LLM-Compressor / README.md
Jellyfish042's picture
Init RWKV compressor Space demo
8d6299f
---
title: RWKV LLM Text Compressor
emoji: 🐨
colorFrom: gray
colorTo: pink
sdk: gradio
sdk_version: 6.3.0
app_file: app.py
pinned: false
---
# RWKV LLM Text Compressor
This Space demonstrates LLM-based arithmetic coding using RWKV. It is a proof of
concept and is intentionally slow. The compressed output is only valid when the
same model, tokenizer, and context window are used for decompression.
## Configuration
- `RWKV_MODEL_PATH`: Path to a local RWKV `.pth` file (or name without extension).

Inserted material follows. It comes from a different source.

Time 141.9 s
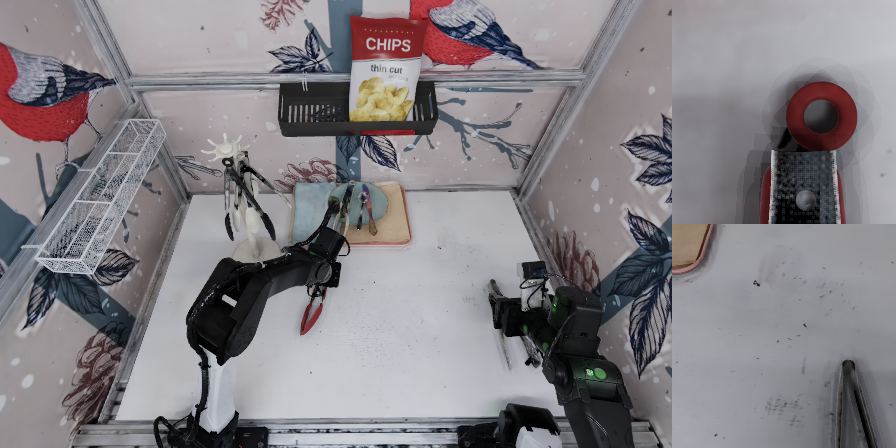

- `RWKV_TOKENIZER`: Path to `rwkv_vocab_v20230424.txt`. Default: `support/rwkv_vocab_v20230424.txt`.
- `RWKV_STRATEGY`: RWKV strategy string (example: `cpu fp32`, `cuda fp16`).
## Notes
- CPU-only Spaces should keep `RWKV_STRATEGY=cpu fp32`. The app forces CPU when CUDA
is unavailable.
- The vocab file is not bundled; place `rwkv_vocab_v20230424.txt` in `support/` or
set `RWKV_TOKENIZER` to its path.
- The app auto-detects a `.pth` model under `models/` if `RWKV_MODEL_PATH` is not set.
- If no model is found, the app downloads `rwkv7-g1a-0.1b-20250728-ctx4096.pth` into `models/`.
- Input text is limited to 8192 characters.
- Compression and decompression are slow and not suitable for production use.
- Output is not portable across different models or tokenizers.